SYDNEY - The meal that poisoned a group of senior All Blacks before the 1995 Rugby World Cup final was eaten at a restaurant outside the team hotel, a hotel executive has claimed.
Tony Rubin, who was on the management of the Crowne Hotel in Sandton where the All Blacks were based, said the mysterious waitress ``Suzie'' did not exist.
He said the group of All Blacks had gone to a restaurant outside the hotel and eaten seafood on the Friday night before the final at Ellis Park.
After they became sick, the players decided to keep their unauthorised nocturnal prawn feast from their coach, Laurie Mains, as they feared his wrath, national South African newspaper the Independent on Saturday reported.
After they lost the final to South Africa in which some players were clearly affected by illness, Mains blamed the hotel and said he had been told a waitress named ``Suzie' was the phantom poisoner.

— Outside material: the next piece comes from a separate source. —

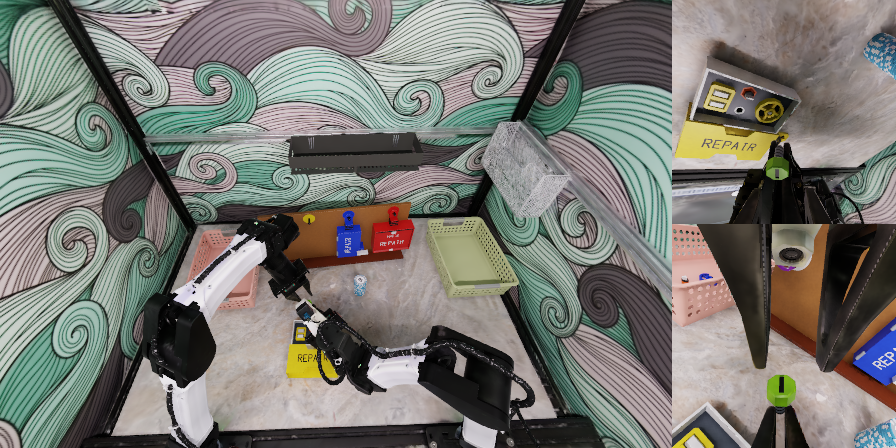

Rubin though said he felt it was time to tell the truth behind the Suzie story after it was resurrected in New Zealand's Rugby News last week.
``I never met Suzie, there was no Suzie. She didn't exist. We knew what had happened (players going to the restaurant), but (hotel chain) Southern Sun took a decision not to talk about the incident,'' Rubin said.

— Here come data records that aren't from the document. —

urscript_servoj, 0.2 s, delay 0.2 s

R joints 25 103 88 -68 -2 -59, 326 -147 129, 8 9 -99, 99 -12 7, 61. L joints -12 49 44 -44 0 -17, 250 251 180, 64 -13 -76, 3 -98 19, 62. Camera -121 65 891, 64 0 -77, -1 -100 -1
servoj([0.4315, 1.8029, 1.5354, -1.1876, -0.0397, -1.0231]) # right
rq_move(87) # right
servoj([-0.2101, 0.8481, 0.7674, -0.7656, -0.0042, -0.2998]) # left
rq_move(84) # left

The All Blacks management always maintained the players became ill two days before the final after a meal at the Crowne, contrasting with Rubin's claim it was after a Friday night meal outside the hotel.
Mains went as far as employing a private investigator in an attempt to get to the bottom of the mystery.
The investigator reported back that a Far Eastern betting syndicate had paid a waitress called Suzie at the All Blacks' hotel to put something in their water.
Mains' claims were backed by Rory Steyn, a South African security guard assigned to the team, in his book released in 2000.
Steyn, a former head of security for South African president Nelson Mandela, wrote in his book One Step Behind Mandela the All Blacks had ``definitely been poisoned''.
Mains told NZPA in 2000 he had no doubt as to what happened and welcomed Steyn's claims.
``I'm relieved that someone of such importance in South Africa has acknowledged that the food poisoning occurred,'' Mains said.
``It's comforting that he has written about it... I think it is comforting for the entire All Black party that was there.''
Mains' claims were backed up at the time by team officials Sir Brian Lochore and Colin Meads.